"I saw him, I saw him with my own eyes:
he was the same as always; he was the same;
he was the old chieftain;
he was the rural chieftain!..."
Luis de Tapia.
The word cacique originally meant "principal person of a town" and did not have a pejorative connotation, related to the exercise of arbitrary, illegitimate and corrupt power. The acquisition of this last meaning is the result of the ideological-political confrontations that took place especially in the 19th century. Some of the main meanings of the word cacique have to do with the historical process that led to the opposition and substitution of an old economic and political order, the manorial or Old Regime, for a new one, the capitalist.
The caciques could be rich people who abused their wealth or other people who could abuse their political power. In short, mayors, doctors, pharmacists and other professionals, various bureaucrats and landowners could become centers of networks of followers or clients at the local level. And they, in turn, be clients of other powerful caciques located in the cities or in the administrative centers.
Through the establishment of particular relationships with these people, their followers hoped to obtain resources, material or instrumental, such as land, employment, assistance, protection, loans or other benefits from the state administration, means to contact powers beyond the local community, for example, through "letters of recommendation" or "connections". At the same time, the followers or clients ensured various forms of services: loyalty to their employees, interest in the care of their assets, symbolic or material, supply of information relating to local affairs, political support...
The political and administrative centralization that took place throughout the 19th century created a series of goods that were, at the same time, cheap and inexhaustible and, at the same time, often vital for citizens: administrative decisions (authorizations, certificates, exemptions, etc.). In the administration of these "decisions" local officials obeyed the caciques and, at the same time, were protected by them. In this way, the administration could be inefficient in many ways and caciquismo grew on the illegality of its own decisions, sometimes by action and other times by omission.
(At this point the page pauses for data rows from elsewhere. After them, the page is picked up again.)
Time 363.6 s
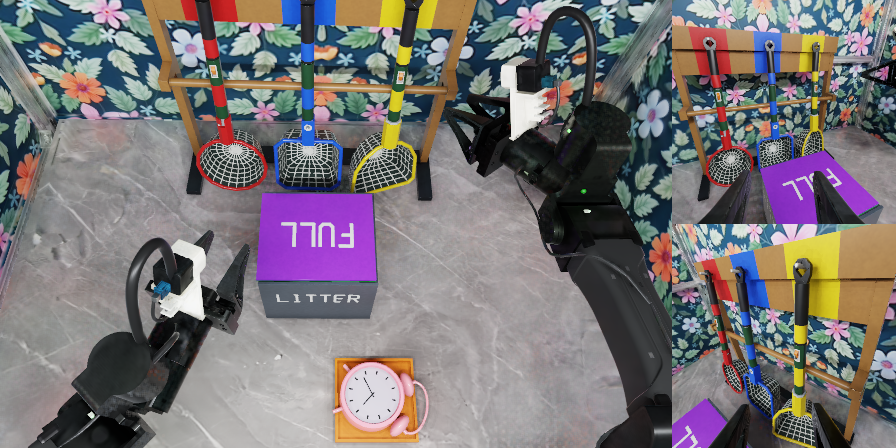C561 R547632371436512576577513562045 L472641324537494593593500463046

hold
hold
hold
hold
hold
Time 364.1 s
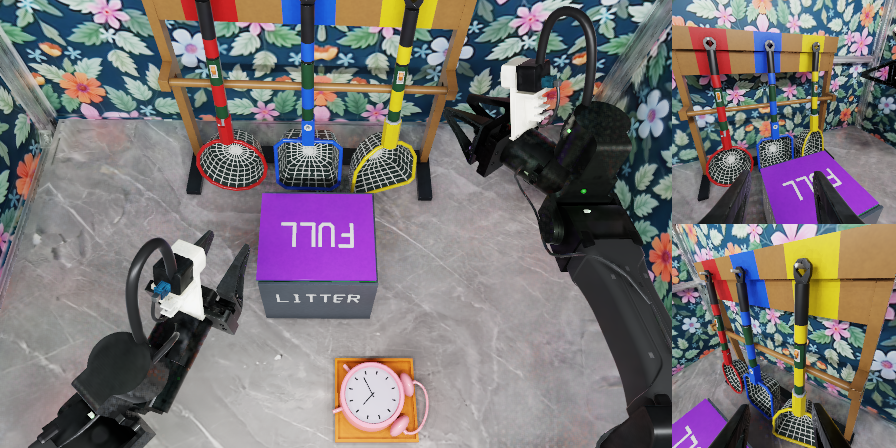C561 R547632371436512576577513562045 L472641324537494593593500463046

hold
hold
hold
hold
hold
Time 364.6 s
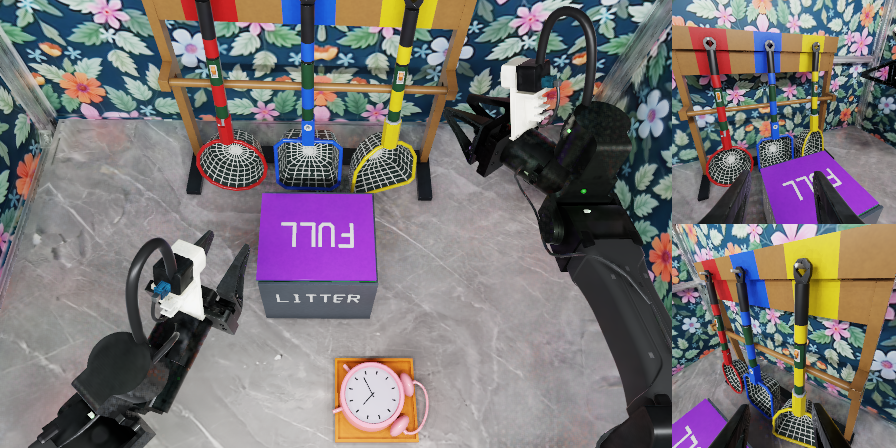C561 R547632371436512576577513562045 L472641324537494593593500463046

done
In relation to the impression of inefficiency that derived from such an exercise of the administration, JoaquĆn Costa, in his book Oligarchy and Caciquismo, writes: "Each region and each province was dominated by an irresponsible individual, deputy or not, commonly nicknamed in this relationship cacique, without whose will or approval not a sheet of paper was moved, no file was dispatched, no exemption was declared, no judge was appointed, no work was undertaken, for him there was no law of fifths, no water law, no hunting law, no municipal law, no trial laws, no electoral law, no consumption instruction, no fiscal laws, no regulation of the Civil Guard, no Constitution, no State policy: Courts, Audiences, civil governors, provincial councils, central administration, were an instrument of his, neither more nor less than if they had been created to serve him".
Currently, in many of our towns the word "cacique" is often contrasted with the word "man". "Being a man" implies having "your feet firmly on the ground", "standing in your place". "Being a cacique" implies abandoning this place and going to "get under" the "master, gentleman or capitalist". And it is that, as the poet said: "That they buy you does not surprise me, / that you sell yourself... that's right!, / and what I least understand / is that it doesn't surprise you".